Proxy adviser’s downgrades cost companies 1% of market value

Evidence demonstrates that investors’ behaviours change when the largest proxy advisory firm downgrades public companies’ rating on governance ground.

Professor Paul M. Guest and PhD student Marco Nerino of King’s Business School at King’s College London empirically demonstrate that Institutional Shareholder Services‘ (ISS) announcement of corporate governance ratings downgrades has a large negative stock return. When ISS marks public companies down in terms of governance, investors flee according to Guest and Nerino’s event study.

“Rating downgrades by ISS are associated with negative returns of -1.14% over a 3-day announcement window”. On the other hand, upgrade announcements do not result in a significant market reaction. The two scholars worked on 18,911 rating change announcements by ISS contributing to the debate on proxy advisory firms.

In fact, there is an ongoing debate about the influence of proxy advisers. This service is one of the many provided by corporate governance analyst firms. The array of services includes data, analysis, consulting, and of course ratings and proxy recommendations.

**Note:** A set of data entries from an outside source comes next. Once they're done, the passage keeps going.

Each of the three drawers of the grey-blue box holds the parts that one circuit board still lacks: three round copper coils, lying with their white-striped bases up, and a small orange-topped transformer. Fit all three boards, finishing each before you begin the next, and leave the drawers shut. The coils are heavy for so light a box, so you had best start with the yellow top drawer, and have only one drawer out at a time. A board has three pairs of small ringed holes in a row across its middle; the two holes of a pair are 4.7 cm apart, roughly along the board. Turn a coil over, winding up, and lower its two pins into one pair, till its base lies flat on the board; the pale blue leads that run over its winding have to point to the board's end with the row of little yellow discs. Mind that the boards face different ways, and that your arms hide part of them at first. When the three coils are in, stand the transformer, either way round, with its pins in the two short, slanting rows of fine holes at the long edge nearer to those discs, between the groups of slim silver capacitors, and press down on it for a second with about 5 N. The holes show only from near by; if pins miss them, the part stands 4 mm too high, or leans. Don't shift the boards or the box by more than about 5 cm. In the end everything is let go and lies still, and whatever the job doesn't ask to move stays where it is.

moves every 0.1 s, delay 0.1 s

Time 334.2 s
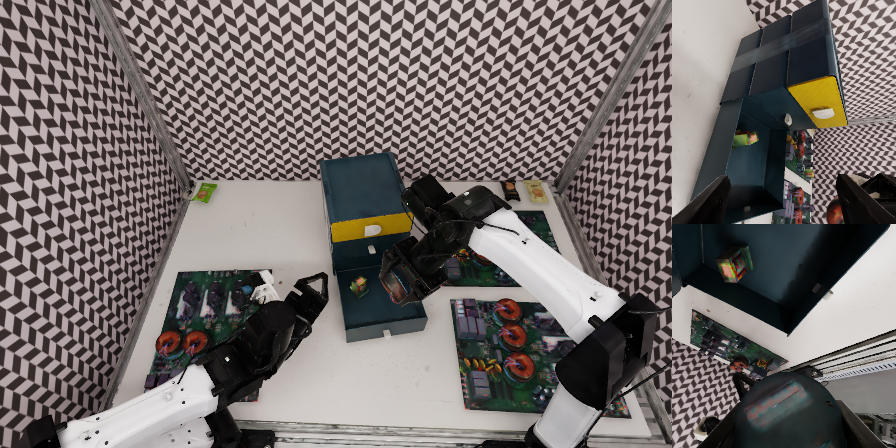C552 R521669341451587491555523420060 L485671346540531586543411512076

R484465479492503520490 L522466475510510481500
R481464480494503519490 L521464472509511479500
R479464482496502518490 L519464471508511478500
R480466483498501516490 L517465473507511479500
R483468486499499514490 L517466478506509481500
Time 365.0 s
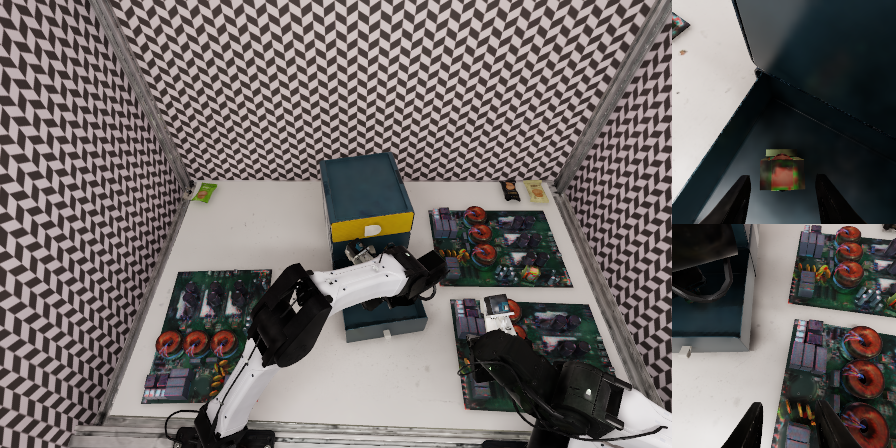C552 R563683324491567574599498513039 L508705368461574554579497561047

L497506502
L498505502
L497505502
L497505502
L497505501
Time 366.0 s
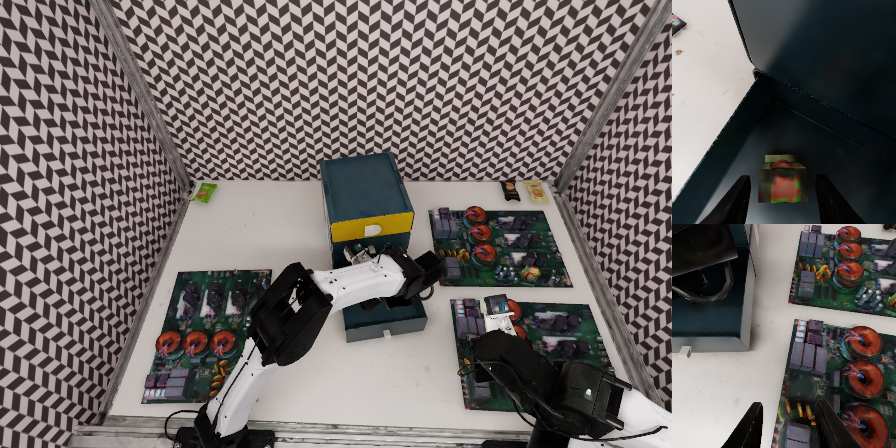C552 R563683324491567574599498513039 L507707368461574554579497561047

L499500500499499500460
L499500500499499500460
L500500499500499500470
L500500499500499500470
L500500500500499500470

ISS wield influence over company governance choices and investor decisions, and companies are lobbying SEC for more stringent scrutiny of proxy advisers like ISS. They argue that proxy advisers has a conflict of interest because they issues governance ratings, while selling corporate governance consultancy services to public companies.

Guest and Nerino’s study demonstrates that, as information intermediary in financial markets, ISS has influence and impact beyond “proxy recommendations and subsequent voting outcomes”, i.e. outside the proxy season.